Fransızca’dan dilimize giren ‘terör’ Türkçe’de, dehşet saçmak anlamına gelen ‘tedhiş’ kelimesiyle karşılanır. Siyasi, dini, ekonomik hedeflerine ulaşmak isteyen teröristin amacı da dehşet ve panik uyandırarak halkın, resmî, yerel ve genel yönetimlerin üzerinde baskı kurmak ve yıldırmaktır. Fransız Devrimi sonrasında karşı devrimcileri yıldırmak için ‘terör’, devlet eliyle bir yöntem olarak da kullanılmıştır.

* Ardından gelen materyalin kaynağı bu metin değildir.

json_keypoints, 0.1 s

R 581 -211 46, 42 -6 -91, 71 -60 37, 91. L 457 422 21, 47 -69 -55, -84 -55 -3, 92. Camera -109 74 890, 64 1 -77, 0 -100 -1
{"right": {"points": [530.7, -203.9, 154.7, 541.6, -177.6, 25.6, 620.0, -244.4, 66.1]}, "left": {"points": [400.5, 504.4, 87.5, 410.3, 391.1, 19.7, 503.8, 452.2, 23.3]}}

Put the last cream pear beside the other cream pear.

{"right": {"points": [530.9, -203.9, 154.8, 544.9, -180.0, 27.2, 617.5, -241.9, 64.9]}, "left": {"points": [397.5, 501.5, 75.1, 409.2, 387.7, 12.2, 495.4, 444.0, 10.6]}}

10 yıl öncesine kadar terörün haklı gerekçesi olduğu ileri sürülebilirdi. Temel insan hakları kapsamındaki eğitim-öğretim, savunma, sanat ve kültürünü yaşatma noktasında Kürt dillerinin önünde bir takım engeller vardı. Kırmanç (Kurmanci), Sorani ve Zazaca (ayrı bir dil sayılabilir) lehçeleri ile konuşanların genel anlamda bir ifade hürriyeti sorunu bulunuyordu. Bugün için açlık grevleri dolayısıyla BDP’nin dillendirdiği görüşler, Öcalan’a yönelik tecridin kaldırılması ve Kürtçe savunma hakkıyla sınırlıdır. Oysa İmralı ile yürütülen müzakereler ve görüşme trafiği Öcalan’a yönelik bir tecridin yaşanmadığını, aksine devlet yetkililerinin sorunun çözümünde kendisini daha fazla devreye sokmak niyetinde olduğunu göstermektedir.

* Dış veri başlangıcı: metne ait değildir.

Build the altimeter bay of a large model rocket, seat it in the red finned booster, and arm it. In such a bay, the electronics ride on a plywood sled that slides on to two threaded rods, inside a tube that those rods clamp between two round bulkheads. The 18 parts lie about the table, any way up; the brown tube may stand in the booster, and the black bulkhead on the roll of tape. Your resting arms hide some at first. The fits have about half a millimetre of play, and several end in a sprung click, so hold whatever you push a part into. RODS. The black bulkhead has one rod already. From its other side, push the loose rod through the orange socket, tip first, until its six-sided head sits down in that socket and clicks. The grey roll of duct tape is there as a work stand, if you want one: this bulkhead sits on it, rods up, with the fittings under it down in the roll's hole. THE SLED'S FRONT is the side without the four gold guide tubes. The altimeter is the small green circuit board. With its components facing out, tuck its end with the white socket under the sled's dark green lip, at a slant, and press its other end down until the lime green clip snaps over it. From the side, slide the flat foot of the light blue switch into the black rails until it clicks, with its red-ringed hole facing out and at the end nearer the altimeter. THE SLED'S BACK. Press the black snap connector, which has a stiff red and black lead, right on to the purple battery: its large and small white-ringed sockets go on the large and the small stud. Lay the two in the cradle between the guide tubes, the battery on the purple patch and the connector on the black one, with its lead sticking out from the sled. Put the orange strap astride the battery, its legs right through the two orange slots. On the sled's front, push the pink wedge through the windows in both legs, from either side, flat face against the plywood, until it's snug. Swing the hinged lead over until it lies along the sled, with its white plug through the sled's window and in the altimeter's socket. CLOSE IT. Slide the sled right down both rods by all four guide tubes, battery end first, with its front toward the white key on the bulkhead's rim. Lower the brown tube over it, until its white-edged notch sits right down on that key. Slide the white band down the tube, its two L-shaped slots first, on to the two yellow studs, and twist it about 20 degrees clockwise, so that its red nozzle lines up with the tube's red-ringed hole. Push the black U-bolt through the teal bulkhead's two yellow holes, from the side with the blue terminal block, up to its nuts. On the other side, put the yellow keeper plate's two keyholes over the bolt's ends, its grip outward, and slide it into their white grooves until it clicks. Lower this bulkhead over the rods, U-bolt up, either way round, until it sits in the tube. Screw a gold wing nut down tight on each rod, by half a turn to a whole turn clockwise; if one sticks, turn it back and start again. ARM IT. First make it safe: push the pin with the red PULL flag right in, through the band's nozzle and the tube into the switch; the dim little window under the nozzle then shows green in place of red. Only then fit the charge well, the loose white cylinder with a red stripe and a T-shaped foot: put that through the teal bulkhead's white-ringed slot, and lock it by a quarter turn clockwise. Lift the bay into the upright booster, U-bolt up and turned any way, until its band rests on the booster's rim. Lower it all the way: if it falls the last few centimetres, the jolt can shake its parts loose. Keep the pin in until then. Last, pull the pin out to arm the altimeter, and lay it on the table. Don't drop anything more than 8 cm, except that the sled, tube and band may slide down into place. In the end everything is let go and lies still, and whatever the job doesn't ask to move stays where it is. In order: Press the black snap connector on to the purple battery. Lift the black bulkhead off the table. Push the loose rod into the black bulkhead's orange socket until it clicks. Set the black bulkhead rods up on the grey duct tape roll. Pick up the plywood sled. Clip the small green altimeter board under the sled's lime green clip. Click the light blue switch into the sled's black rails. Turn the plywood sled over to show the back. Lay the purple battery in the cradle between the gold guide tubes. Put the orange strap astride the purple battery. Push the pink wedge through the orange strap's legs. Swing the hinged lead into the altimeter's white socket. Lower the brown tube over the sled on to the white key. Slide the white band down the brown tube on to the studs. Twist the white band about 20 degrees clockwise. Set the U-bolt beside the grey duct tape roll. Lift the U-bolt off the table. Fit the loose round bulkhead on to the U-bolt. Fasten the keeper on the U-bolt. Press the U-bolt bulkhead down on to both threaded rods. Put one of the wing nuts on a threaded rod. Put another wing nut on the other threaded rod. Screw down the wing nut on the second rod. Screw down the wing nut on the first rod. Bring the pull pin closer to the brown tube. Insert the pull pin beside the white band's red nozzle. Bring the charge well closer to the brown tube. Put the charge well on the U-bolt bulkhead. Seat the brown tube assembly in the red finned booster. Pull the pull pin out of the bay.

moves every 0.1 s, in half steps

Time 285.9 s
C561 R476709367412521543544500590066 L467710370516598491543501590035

Kürtlerin ifade hürriyeti kapsamındaki talepleri önemli ölçüde kabul edilmiştir ve Kürtçe savunma hakkı ise hükümet tarafından bugünlerde çözülmesi beklenen bir gelişmedir. Ana dilin öğretilmesi konusundaki engellerin çoğu da aşılmıştır. İlginç olan PKK’nın eğitim boykotunu ve okul yakma eylemlerini, Kürtçenin okullarda seçmeli ders olarak okutulmaya başladığı bir dönemde gündeme getirmesidir.
Kürtçe dersinin müfredata girdiği bir eğitim öğretim döneminde PKK, okullarda asimilasyon yaşandığını savunmaktadır. Terör örgütünün Devrimci Halk Savaşı’na geçme aşamasının sadece zamanlaması dahi sorunu çözme niyetlerindeki samimiyetsizliği göstermektedir. Ayrıca kime karşı savaş verilmektedir? Temel hak ve hürriyetler zemininde bir özgürlük mücadelesi mi verilmekte yoksa bir iç savaş kışkırtıcılığı mı yapılmaktadır?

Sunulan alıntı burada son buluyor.